Gile Krista J, Handcock Mark S
Nuffield College, University of Oxford.
Sociol Methodol. 2010 Aug;40(1):285-327. doi: 10.1111/j.1467-9531.2010.01223.x.
Respondent-Driven Sampling (RDS) employs a variant of a link-tracing network sampling strategy to collect data from hard-to-reach populations. By tracing the links in the underlying social network, the process exploits the social structure to expand the sample and reduce its dependence on the initial (convenience) sample.The current estimators of population averages make strong assumptions in order to treat the data as a probability sample. We evaluate three critical sensitivities of the estimators: to bias induced by the initial sample, to uncontrollable features of respondent behavior, and to the without-replacement structure of sampling.Our analysis indicates: (1) that the convenience sample of seeds can induce bias, and the number of sample waves typically used in RDS is likely insufficient for the type of nodal mixing required to obtain the reputed asymptotic unbiasedness; (2) that preferential referral behavior by respondents leads to bias; (3) that when a substantial fraction of the target population is sampled the current estimators can have substantial bias.This paper sounds a cautionary note for the users of RDS. While current RDS methodology is powerful and clever, the favorable statistical properties claimed for the current estimates are shown to be heavily dependent on often unrealistic assumptions. We recommend ways to improve the methodology.

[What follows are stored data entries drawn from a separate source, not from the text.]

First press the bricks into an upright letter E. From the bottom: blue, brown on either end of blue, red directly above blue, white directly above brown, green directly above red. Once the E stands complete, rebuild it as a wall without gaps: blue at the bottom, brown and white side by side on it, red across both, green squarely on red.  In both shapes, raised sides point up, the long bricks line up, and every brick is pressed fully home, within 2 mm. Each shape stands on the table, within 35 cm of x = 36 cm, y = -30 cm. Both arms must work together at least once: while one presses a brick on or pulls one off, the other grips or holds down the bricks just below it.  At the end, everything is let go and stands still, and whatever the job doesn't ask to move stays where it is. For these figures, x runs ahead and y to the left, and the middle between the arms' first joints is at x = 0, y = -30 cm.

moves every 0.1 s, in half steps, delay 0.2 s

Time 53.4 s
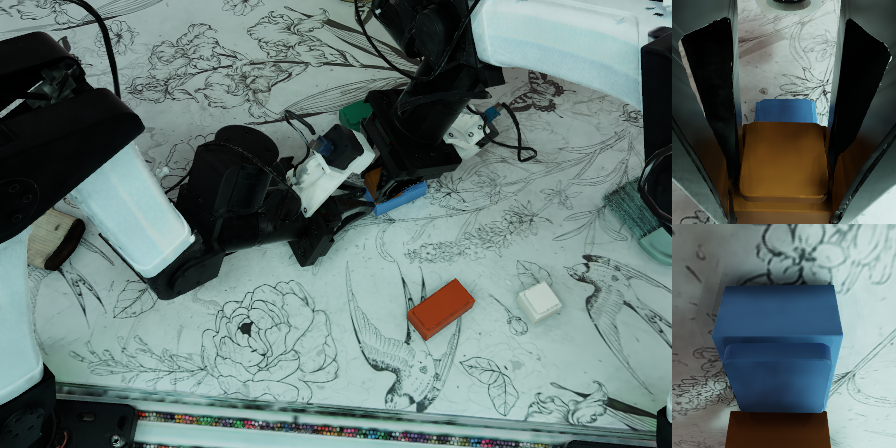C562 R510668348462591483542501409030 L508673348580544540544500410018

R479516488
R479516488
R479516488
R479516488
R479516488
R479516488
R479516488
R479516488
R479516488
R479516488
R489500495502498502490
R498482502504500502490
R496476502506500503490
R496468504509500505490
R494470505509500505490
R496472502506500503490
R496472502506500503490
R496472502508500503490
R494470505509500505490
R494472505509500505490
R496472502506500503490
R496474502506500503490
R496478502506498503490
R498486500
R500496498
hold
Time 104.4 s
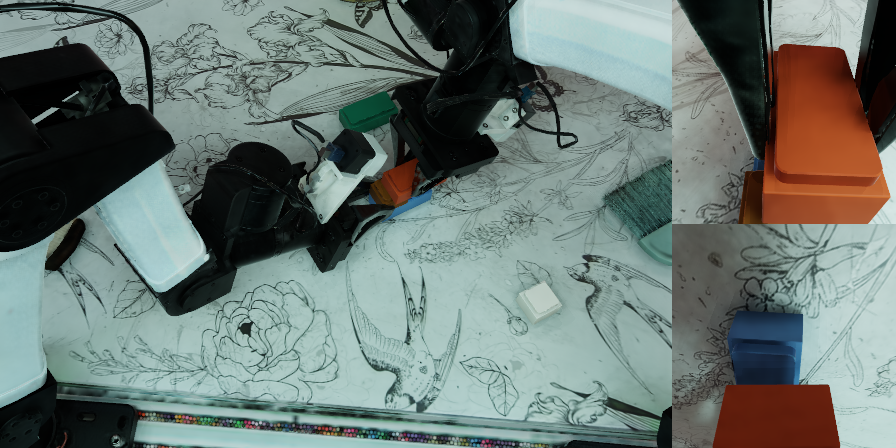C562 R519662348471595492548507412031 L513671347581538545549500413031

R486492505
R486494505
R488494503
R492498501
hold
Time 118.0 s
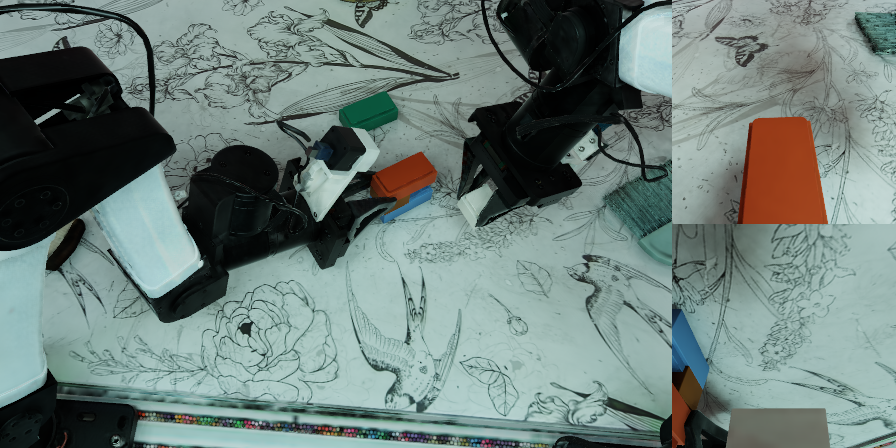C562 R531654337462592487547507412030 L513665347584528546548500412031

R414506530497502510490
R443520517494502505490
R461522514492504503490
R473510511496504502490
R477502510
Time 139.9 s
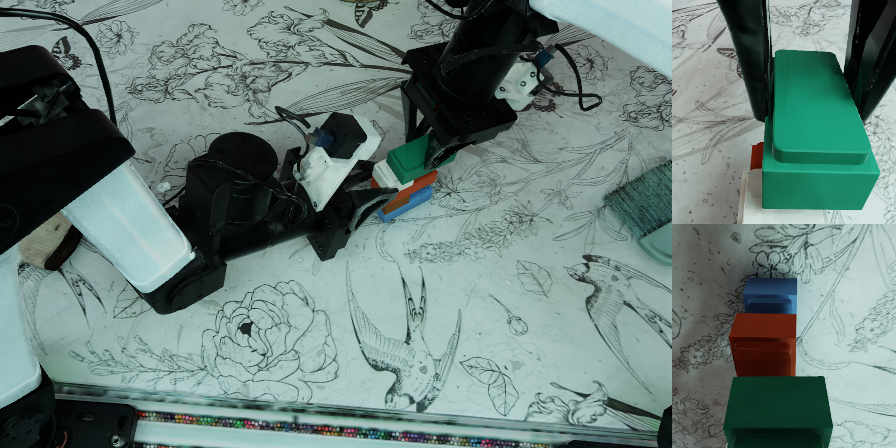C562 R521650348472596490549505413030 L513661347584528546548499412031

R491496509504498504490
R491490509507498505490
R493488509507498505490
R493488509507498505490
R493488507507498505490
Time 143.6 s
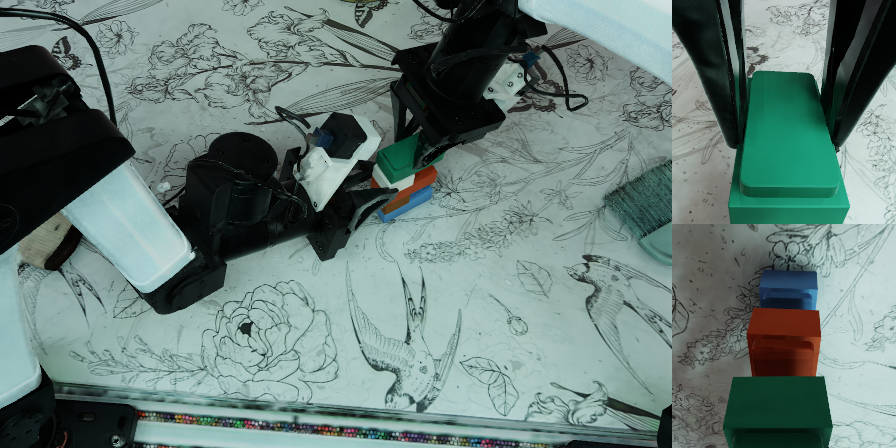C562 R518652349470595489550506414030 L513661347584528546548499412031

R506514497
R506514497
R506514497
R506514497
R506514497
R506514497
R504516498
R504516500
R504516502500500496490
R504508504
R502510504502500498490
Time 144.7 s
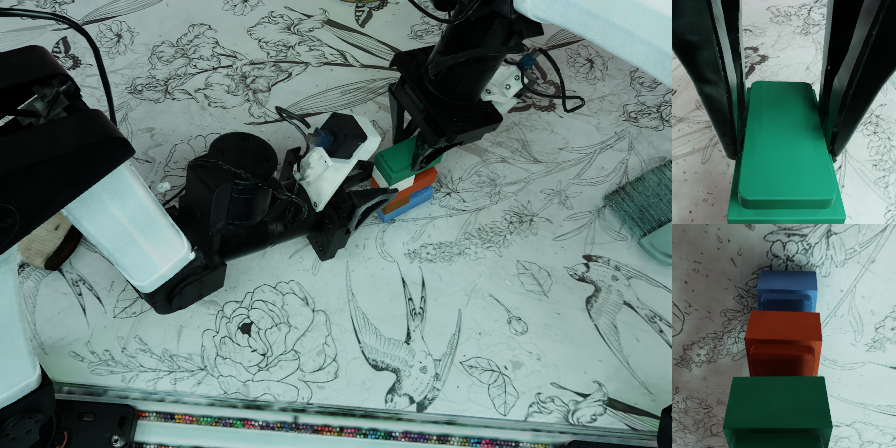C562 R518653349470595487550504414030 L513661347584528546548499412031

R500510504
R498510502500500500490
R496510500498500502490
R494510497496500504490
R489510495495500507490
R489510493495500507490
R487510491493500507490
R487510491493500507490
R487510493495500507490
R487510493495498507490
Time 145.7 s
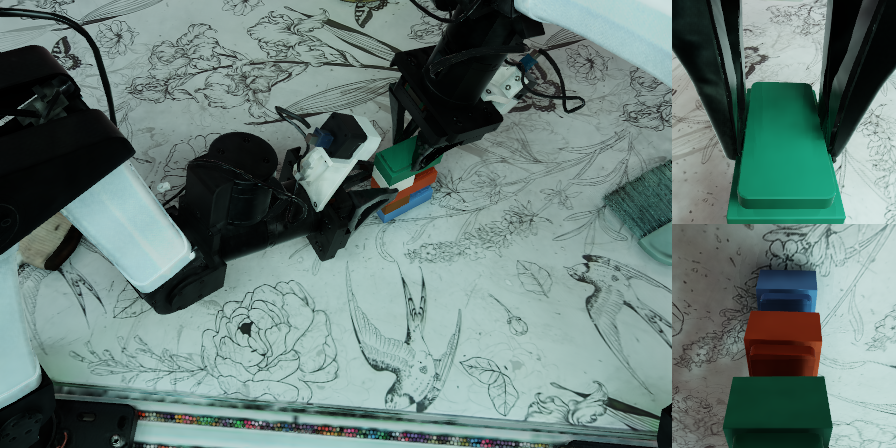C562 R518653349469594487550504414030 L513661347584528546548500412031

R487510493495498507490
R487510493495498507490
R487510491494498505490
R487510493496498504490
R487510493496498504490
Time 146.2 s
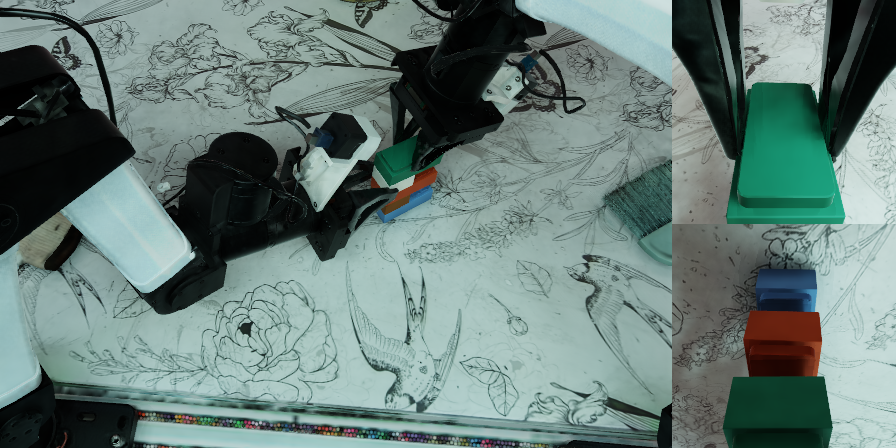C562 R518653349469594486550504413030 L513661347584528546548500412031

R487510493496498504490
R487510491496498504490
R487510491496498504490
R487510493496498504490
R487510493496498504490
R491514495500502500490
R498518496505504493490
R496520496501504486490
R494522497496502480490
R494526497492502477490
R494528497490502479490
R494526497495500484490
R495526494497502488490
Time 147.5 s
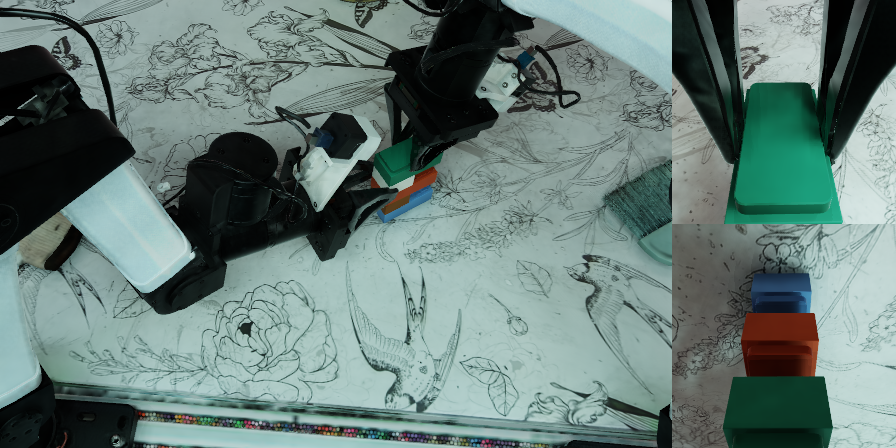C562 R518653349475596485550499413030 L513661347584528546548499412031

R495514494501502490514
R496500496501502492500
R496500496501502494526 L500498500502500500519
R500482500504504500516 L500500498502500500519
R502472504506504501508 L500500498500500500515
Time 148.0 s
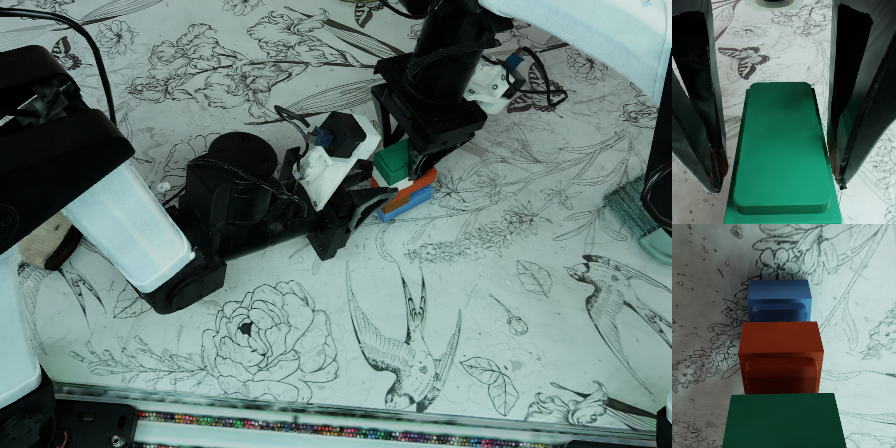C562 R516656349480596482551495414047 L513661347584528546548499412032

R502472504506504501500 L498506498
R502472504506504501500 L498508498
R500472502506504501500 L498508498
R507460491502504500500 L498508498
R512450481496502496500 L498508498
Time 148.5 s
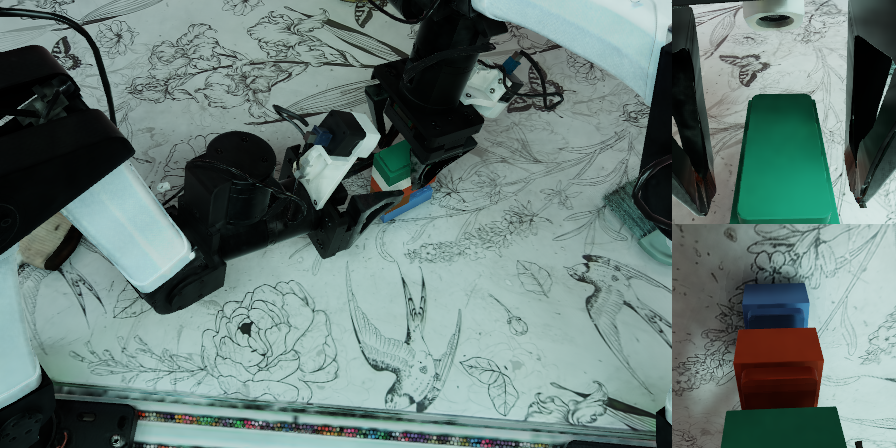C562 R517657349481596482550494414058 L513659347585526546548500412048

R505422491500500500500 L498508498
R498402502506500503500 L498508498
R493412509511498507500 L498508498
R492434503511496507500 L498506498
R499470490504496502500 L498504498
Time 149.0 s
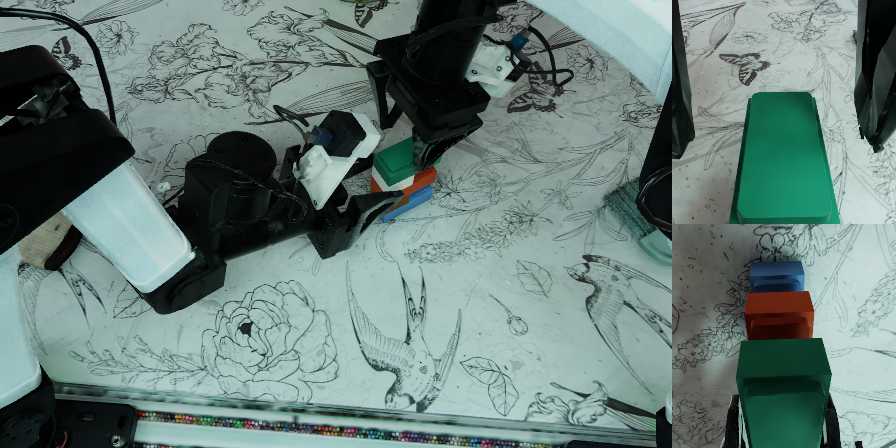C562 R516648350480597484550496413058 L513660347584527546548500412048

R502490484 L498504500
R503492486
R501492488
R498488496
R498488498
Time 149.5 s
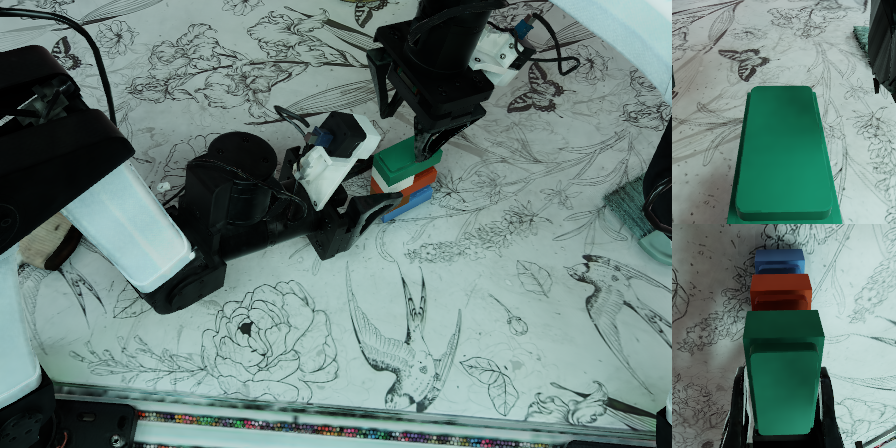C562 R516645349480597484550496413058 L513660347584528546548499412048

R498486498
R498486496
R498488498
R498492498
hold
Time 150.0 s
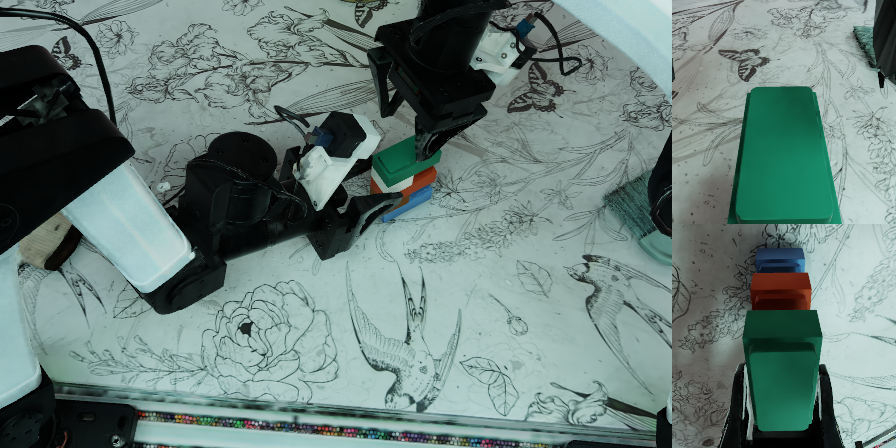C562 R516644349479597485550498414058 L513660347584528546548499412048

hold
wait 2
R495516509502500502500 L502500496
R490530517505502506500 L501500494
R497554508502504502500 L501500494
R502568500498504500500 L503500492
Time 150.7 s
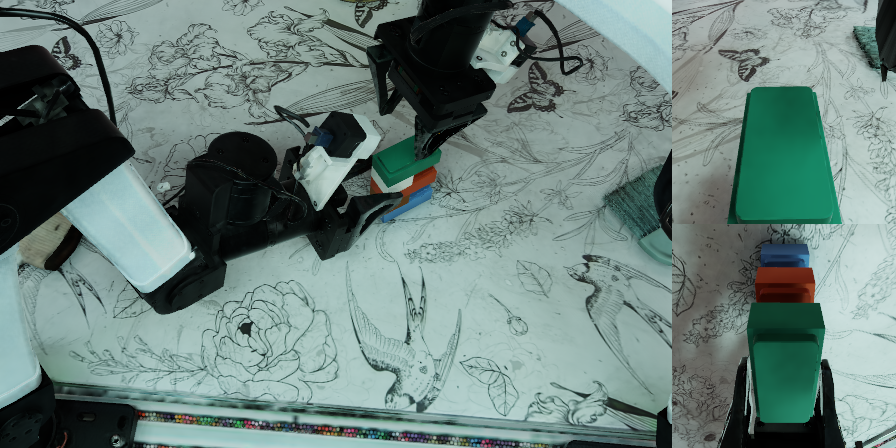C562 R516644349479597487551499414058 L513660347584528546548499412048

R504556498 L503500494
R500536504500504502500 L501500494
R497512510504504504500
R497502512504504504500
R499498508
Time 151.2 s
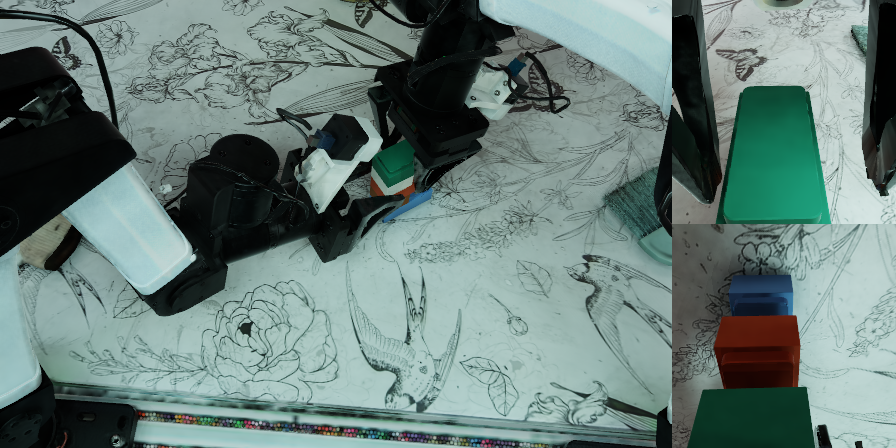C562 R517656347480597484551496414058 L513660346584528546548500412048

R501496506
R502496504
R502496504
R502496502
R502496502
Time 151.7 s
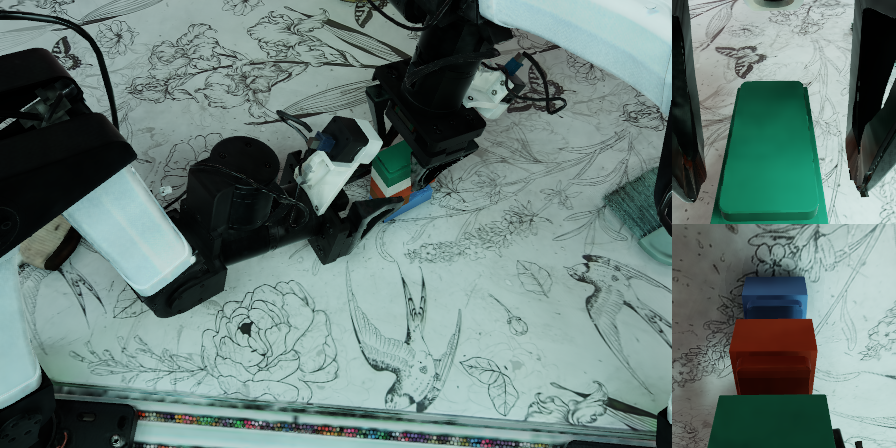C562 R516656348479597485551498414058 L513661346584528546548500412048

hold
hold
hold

应答驱动抽样(RDS)采用了一种链接追踪网络抽样策略的变体,从难以接触到的人群中收集数据。通过追踪潜在社会网络中的链接,该过程利用社会结构来扩大样本规模并减少对初始(便利)样本的依赖。当前总体均值的估计方法做出了很强的假设,以便将数据视为概率样本。我们评估了估计方法的三个关键敏感性:对初始样本引起的偏差、对应答者行为不可控特征以及对无放回抽样结构的敏感性。我们的分析表明:(1)种子的便利样本可能会导致偏差,并且RDS中通常使用的样本轮次数量可能不足以实现获得所谓渐近无偏性所需的节点混合类型;(2)应答者的优先推荐行为会导致偏差;(3)当目标人群的很大一部分被抽样时,当前的估计方法可能会有很大偏差。本文为RDS的使用者敲响了警钟。虽然当前的RDS方法强大且巧妙,但当前估计所宣称的良好统计特性被证明严重依赖于往往不切实际的假设。我们推荐了改进该方法的途径。